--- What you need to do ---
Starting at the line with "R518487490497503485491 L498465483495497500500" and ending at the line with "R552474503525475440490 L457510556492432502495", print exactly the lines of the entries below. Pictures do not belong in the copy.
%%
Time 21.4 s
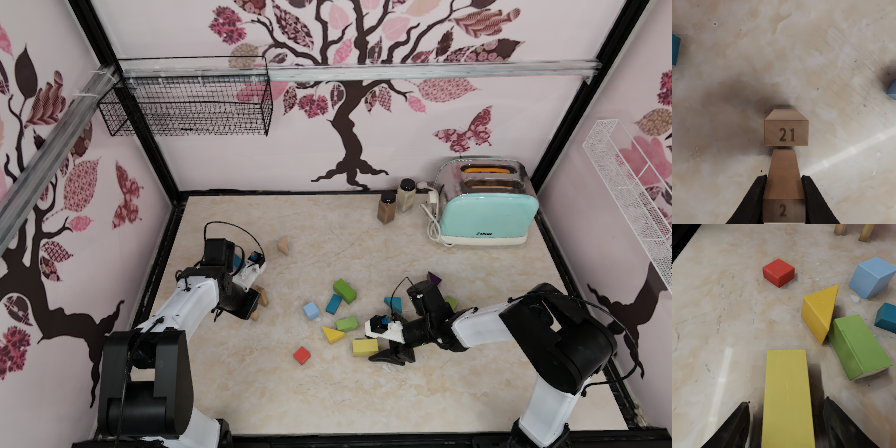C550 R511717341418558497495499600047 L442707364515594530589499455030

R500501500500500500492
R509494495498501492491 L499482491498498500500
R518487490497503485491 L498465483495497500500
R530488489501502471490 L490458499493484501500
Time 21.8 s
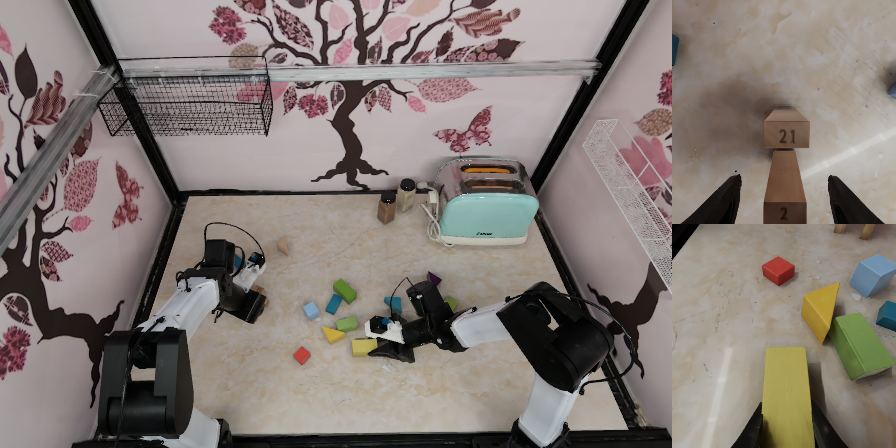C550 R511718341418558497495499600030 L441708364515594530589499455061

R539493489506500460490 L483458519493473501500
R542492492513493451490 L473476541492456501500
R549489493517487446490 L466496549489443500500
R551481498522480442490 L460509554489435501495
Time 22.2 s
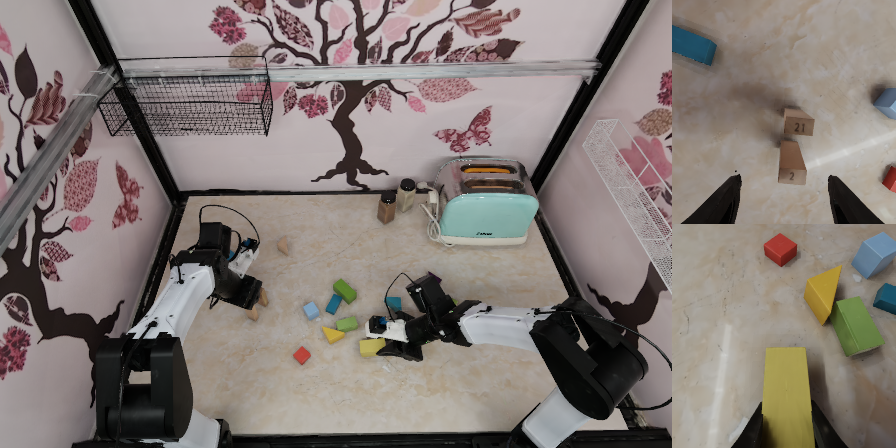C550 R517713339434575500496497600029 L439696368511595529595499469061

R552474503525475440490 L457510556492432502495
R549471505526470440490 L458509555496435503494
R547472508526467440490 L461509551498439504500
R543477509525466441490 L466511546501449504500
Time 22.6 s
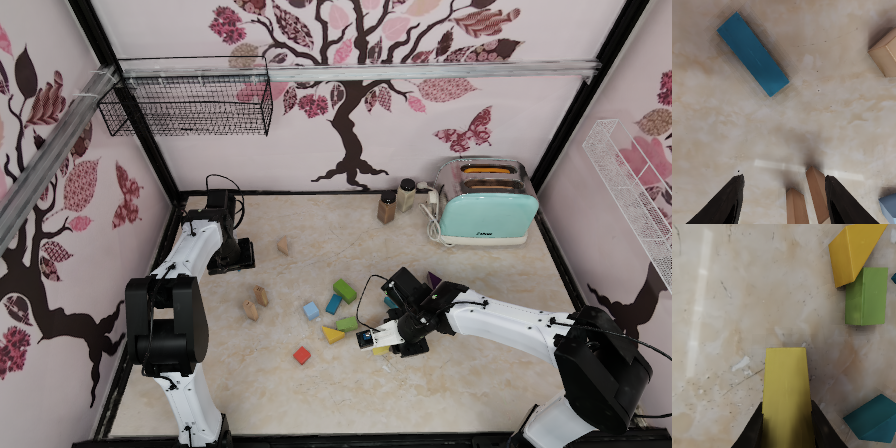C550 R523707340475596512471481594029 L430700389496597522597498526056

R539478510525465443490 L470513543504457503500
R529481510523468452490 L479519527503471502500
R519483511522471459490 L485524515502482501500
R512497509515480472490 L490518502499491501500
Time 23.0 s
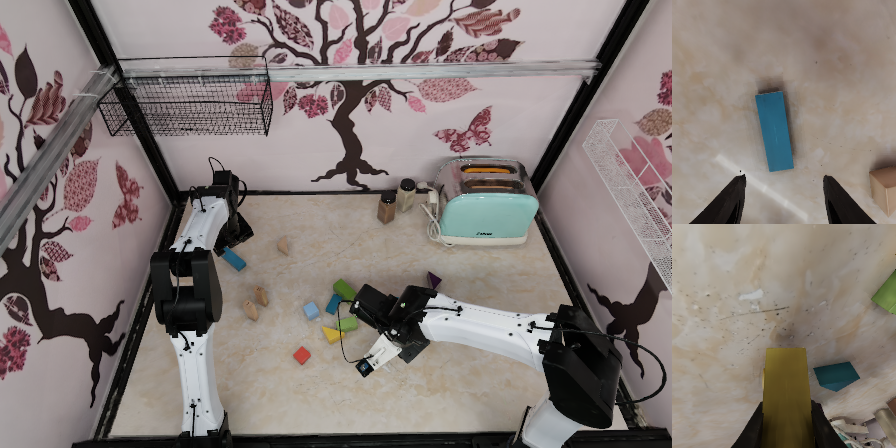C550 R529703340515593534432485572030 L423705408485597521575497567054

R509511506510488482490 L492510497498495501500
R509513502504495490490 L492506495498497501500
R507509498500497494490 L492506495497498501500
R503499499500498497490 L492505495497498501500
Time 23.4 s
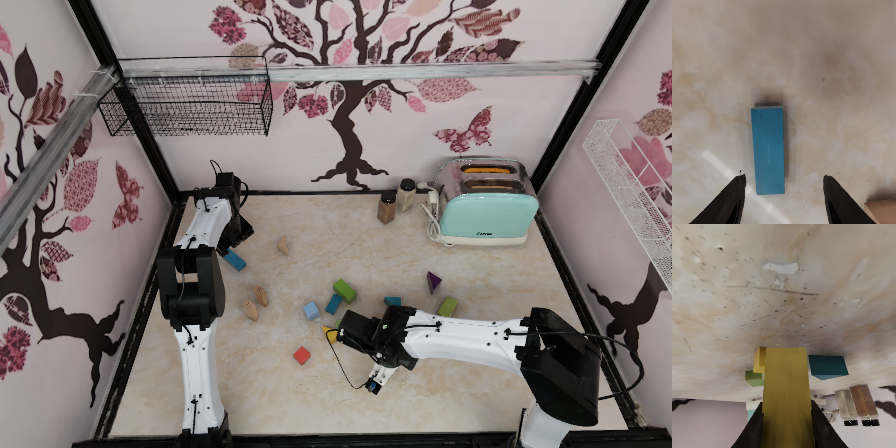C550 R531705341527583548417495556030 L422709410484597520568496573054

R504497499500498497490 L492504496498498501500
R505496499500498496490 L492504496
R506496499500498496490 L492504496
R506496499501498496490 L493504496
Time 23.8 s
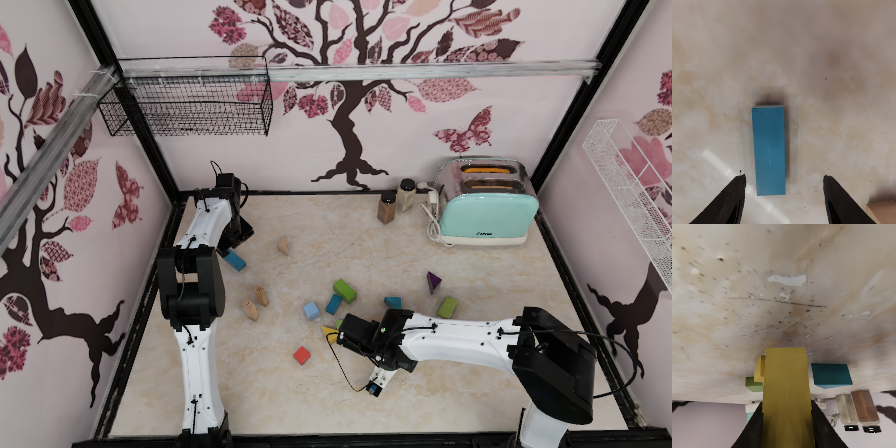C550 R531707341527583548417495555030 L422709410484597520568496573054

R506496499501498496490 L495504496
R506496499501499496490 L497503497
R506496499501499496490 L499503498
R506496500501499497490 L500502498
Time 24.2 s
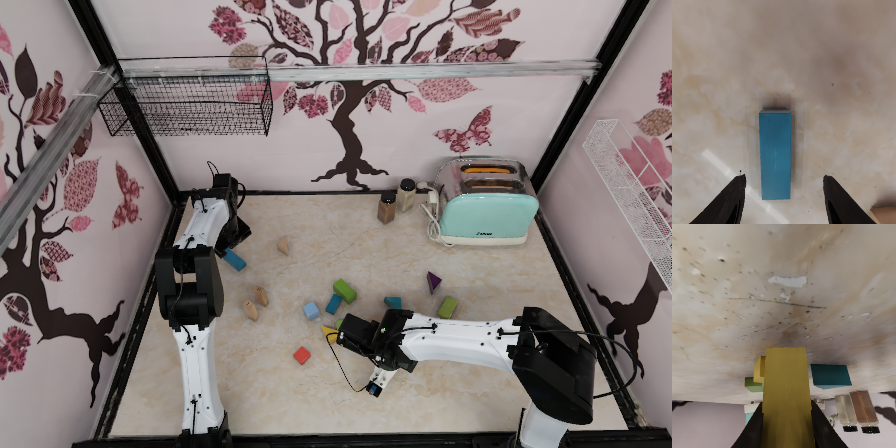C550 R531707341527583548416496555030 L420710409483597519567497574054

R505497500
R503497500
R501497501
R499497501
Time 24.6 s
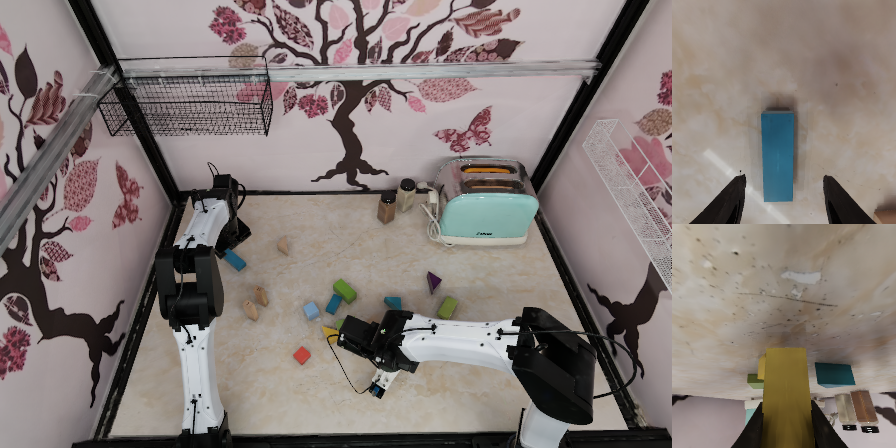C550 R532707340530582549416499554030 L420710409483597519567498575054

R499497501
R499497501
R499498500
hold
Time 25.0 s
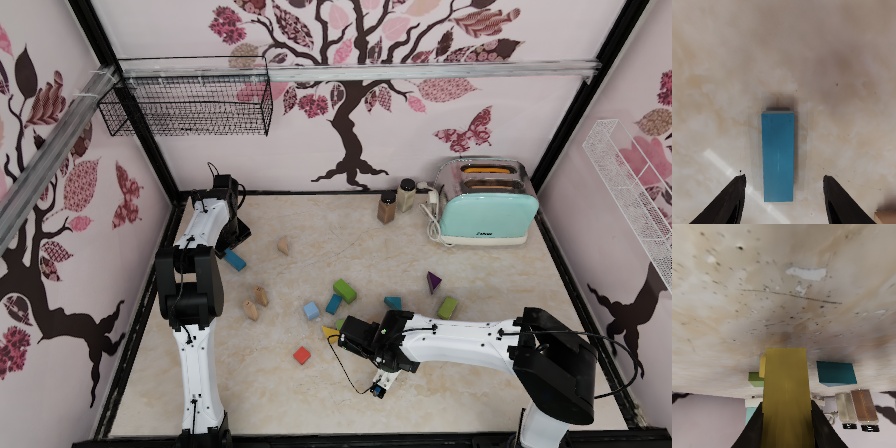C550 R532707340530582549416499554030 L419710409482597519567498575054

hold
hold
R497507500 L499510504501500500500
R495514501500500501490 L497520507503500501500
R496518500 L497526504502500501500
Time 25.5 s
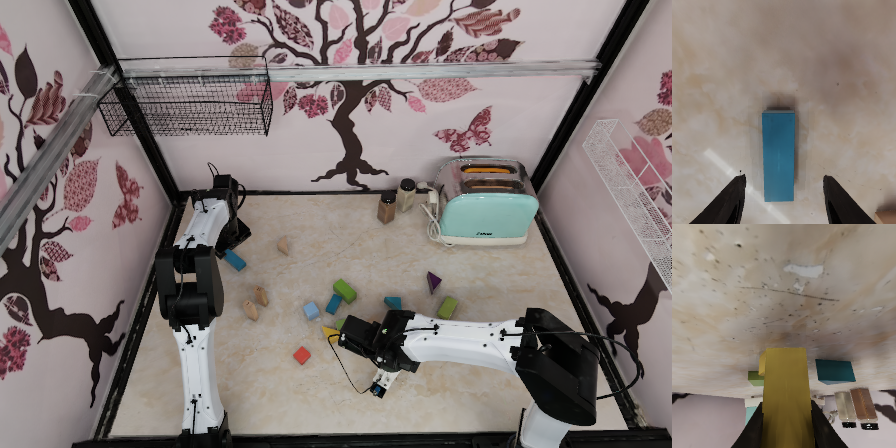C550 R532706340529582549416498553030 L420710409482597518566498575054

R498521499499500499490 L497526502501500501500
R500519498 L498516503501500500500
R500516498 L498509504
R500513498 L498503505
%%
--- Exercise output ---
R518487490497503485491 L498465483495497500500
R530488489501502471490 L490458499493484501500
Time 21.8 s
C550 R511718341418558497495499600030 L441708364515594530589499455061

R539493489506500460490 L483458519493473501500
R542492492513493451490 L473476541492456501500
R549489493517487446490 L466496549489443500500
R551481498522480442490 L460509554489435501495
Time 22.2 s
C550 R517713339434575500496497600029 L439696368511595529595499469061

R552474503525475440490 L457510556492432502495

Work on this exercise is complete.